Transparência cidadã

10/08/2012 at 16:25 (Hermano de Melo) (, , , , , , )

  Hermano de Melo*

Dias atrás, neste espaço, o desembargador do Tribunal de Justiça de São Paulo, Ricardo Pessoa de Mello Belli, teceu considerações sobre a Lei de Acesso à Informação (Lei 12.527/11), posicionando-se contra a divulgação de holerites de servidores públicos e a indicação nominativa dos destinatários dessas verbas remuneratórias, em artigo intitulado “Aberração Jurídica” (Correio do Estado, 02/08/2012). Coincidência ou não, o texto – similar a uma peça de defesa – foi publicado alguns dias após o jornal mostrar que alguns desembargadores e juízes do TRT-MS ganham até R$ 409 mil por mês. (Edivaldo Bitencourt/Celso Bejarano, Correio do Estado, 25/07/2012).   

Texto do desembargador Ricardo Belli

Segundo o magistrado, a medida não tem amparo legal, porque “não é citada na lei de cujo texto o decreto deriva, e este não pode ir além da lei” (Dec. 7.724/12); além disso, seria contrária à norma constitucional dos direitos individuais, ao estabelecer serem “invioláveis a intimidade, a vida privada, a honra e a imagem das pessoas” (CF, art.5º, X). E justifica: “Nenhum indivíduo, seja trabalhando no setor público, seja no privado, se sentiria confortável e seguro sabendo que sua remuneração está exposta ao conhecimento geral: o profissional humilde se consideraria ainda mais diminuído no meio social; o mais qualificado e bem remunerado se julgaria e, com razão, alvo da cobiça, da inveja, da curiosidade alheia, sem falar no interesse que os respectivos ganhos certamente provocariam no meio da delinqüência”. E completa: “Longe estamos, todos nós, da perfeição moral, nem vivemos numa Suíça”. 

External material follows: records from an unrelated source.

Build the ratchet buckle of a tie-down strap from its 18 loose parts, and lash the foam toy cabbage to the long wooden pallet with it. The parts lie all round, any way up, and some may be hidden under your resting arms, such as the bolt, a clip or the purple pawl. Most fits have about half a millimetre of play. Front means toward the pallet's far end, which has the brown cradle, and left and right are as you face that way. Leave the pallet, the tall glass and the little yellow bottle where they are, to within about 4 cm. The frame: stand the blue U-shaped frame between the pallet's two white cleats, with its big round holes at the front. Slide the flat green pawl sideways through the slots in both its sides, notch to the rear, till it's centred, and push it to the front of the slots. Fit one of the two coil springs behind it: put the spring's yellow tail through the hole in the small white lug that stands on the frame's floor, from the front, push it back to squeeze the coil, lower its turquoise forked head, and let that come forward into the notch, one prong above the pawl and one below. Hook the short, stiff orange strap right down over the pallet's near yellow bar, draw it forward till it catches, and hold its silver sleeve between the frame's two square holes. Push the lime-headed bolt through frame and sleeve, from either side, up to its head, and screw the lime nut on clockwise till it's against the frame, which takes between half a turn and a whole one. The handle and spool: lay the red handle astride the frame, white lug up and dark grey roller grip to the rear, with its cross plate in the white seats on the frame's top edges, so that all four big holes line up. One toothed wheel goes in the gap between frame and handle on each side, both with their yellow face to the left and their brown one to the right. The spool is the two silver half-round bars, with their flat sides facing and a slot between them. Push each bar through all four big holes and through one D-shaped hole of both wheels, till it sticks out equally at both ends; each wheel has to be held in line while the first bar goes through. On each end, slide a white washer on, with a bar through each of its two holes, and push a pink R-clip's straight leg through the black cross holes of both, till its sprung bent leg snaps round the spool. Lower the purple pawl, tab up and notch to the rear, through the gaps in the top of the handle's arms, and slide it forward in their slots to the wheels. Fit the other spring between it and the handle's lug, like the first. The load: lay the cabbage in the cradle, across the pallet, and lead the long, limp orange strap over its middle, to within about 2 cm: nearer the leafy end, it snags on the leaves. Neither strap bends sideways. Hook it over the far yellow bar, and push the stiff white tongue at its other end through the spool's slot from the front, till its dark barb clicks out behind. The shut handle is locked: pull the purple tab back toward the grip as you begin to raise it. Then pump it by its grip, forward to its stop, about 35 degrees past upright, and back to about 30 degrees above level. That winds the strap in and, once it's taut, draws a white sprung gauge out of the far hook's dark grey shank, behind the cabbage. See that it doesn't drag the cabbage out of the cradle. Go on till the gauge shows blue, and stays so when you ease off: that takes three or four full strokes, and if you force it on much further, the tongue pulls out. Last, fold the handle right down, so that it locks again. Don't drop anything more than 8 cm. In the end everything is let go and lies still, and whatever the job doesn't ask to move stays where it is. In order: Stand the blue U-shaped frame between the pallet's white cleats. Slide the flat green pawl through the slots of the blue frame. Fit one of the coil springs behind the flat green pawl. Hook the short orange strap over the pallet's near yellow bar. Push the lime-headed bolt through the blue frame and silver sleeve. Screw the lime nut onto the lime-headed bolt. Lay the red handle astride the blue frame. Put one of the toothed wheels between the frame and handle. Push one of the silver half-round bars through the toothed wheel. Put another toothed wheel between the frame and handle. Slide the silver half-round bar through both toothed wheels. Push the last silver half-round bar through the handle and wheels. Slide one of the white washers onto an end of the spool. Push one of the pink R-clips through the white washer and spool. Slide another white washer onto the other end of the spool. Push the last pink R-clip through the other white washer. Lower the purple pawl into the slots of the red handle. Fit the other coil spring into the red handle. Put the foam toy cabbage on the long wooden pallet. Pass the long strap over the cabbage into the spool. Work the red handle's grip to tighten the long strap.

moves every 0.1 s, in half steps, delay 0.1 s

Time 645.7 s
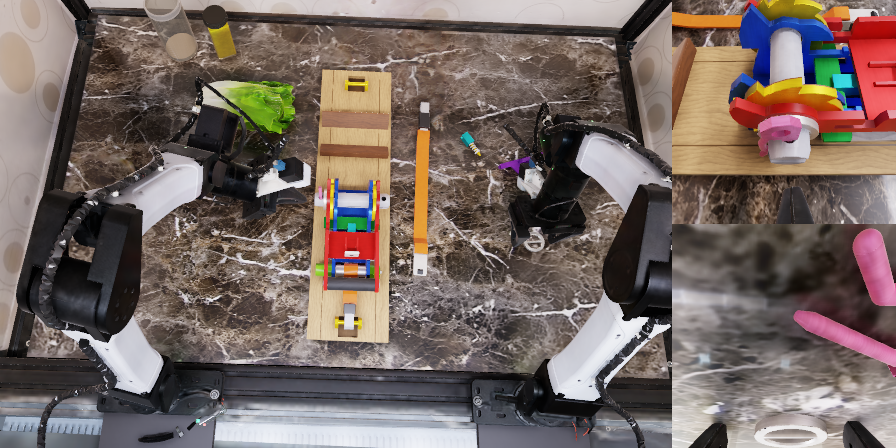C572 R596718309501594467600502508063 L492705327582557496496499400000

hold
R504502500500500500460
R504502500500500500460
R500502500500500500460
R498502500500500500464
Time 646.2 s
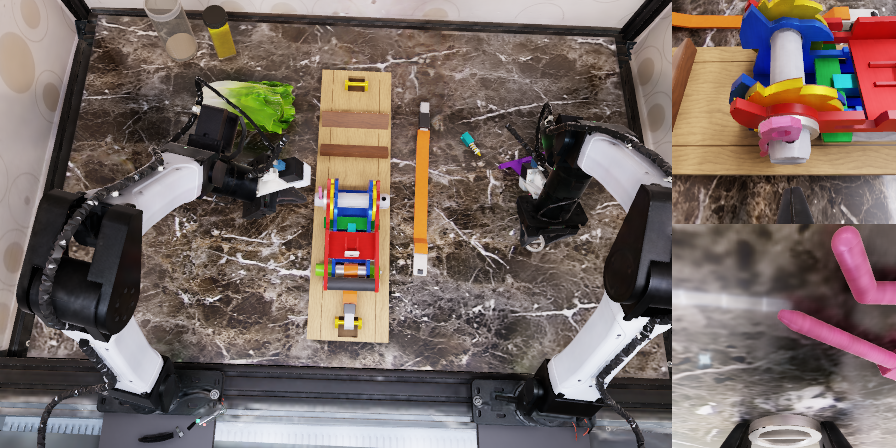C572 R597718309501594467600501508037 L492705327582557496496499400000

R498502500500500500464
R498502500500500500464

 As preocupações do desembargador Ricardo Belli procedem e requerem medidas para aperfeiçoamento da Lei de Acesso à Informação. Entretanto, como diz o economista e jornalista Gil Castelo Branco, secretário-geral da ONG Contas Abertas: “No Brasil, a divulgação dos salários sempre foi um tabu. Mas essas informações não são sigilosas: não é segredo de Estado, nem de Justiça, nem informação pessoal”. Para Mariana Pimentel Fischer Pacheco, coordenadora do núcleo de estudos fiscais da Escola de Direito da Fundação Getúlio Vargas-SP, apesar dos problemas na aplicação da lei, a nova legislação será efetiva: “É cedo para dizer, mas parece que há comprometimento para mudar uma cultura de administração pública herdada da ditadura militar, de se fazer ‘caixas pretas’, de não permitir transparência. Quanto maior o acesso e a participação da sociedade, mais eficiente torna-se a administração pública”. E o ministro do STF, Ayres Britto, se posicionou favorável à divulgação dos salários, mas pretende criar comissão com integrantes da cúpula do Judiciário para redigir regulamentação única que deve ser seguida em todo o país.

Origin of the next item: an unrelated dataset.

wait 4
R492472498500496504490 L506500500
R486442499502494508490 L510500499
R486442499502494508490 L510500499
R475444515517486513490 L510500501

 Embora se esteja longe da perfeição moral e não se viva na Suíça, a publicação nominal de holerites dos servidores públicos da União, Estados, e Municípios, será um importante instrumento de controle público e transparência cidadã no Brasil. Que o diga a divulgação da aberrante remuneração de desembargadores e juízes do TRT-MS.

* Jornalista e escritor

** Artigo publicado no jornal Correio do Estado, em 10/08/2012.